Target's tax bill will likely drop significantly, which could mean "anywhere from a 15 to 20 percent boost to earnings," said Brian Yarbrough, retail analyst with the investment firm Edward Jones. A 20 percent jump in last year's earnings would amount to more than $500 million.
Would the Minneapolis-based retail giant hire more people, raise wages and accelerate store openings? Yarbrough thinks not. He believes Target will pass the savings on to shareholders.
Conversely, U.S. Bank and its investors may not get as much of a kick from tax reform as its peers.

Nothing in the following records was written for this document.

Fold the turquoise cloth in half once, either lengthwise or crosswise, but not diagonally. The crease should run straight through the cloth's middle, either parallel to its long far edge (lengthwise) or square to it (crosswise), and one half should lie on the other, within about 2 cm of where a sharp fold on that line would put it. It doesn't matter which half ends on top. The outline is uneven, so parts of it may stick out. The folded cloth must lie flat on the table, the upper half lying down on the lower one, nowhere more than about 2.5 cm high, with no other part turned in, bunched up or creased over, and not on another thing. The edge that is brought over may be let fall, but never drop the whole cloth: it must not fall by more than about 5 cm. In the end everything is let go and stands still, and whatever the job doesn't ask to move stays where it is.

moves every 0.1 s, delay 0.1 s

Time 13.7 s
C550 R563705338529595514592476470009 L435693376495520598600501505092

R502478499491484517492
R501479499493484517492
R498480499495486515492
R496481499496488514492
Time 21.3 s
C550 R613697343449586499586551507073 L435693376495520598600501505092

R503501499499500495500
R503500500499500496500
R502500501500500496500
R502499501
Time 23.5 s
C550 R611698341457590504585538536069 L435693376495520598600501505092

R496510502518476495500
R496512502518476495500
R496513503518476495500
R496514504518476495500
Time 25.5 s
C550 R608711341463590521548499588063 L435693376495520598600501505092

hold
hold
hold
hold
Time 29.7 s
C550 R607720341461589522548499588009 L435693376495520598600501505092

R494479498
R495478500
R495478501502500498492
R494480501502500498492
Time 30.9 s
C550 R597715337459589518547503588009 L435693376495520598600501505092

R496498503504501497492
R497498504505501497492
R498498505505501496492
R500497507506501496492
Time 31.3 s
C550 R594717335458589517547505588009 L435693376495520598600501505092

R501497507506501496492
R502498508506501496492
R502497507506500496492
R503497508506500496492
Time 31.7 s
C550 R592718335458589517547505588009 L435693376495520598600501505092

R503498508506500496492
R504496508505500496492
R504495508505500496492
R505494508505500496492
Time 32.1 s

Analysts say the company has strategies that keep its tax rate well below the 35 percent level. The bank has been adept at keeping its tax rate down, averaging 26 percent in recent years, said Eric Compton with the investment research firm Morningstar.
For 3M, Medtronic and other companies with extensive international operations, the biggest payoff from tax reform could be a provision allowing them to pay lower taxes than they would now pay on overseas profits back to the U.S. In June, Bloomberg News reported that Medtronic had about $14 billion in cash overseas and 3M had $2.3 billion.
In a conference call with analysts last month, Medtronic Chief Financial Officer Karen Parkhill said getting access to its cash held outside the U.S. would be the biggest long-term benefit of tax reform to the company.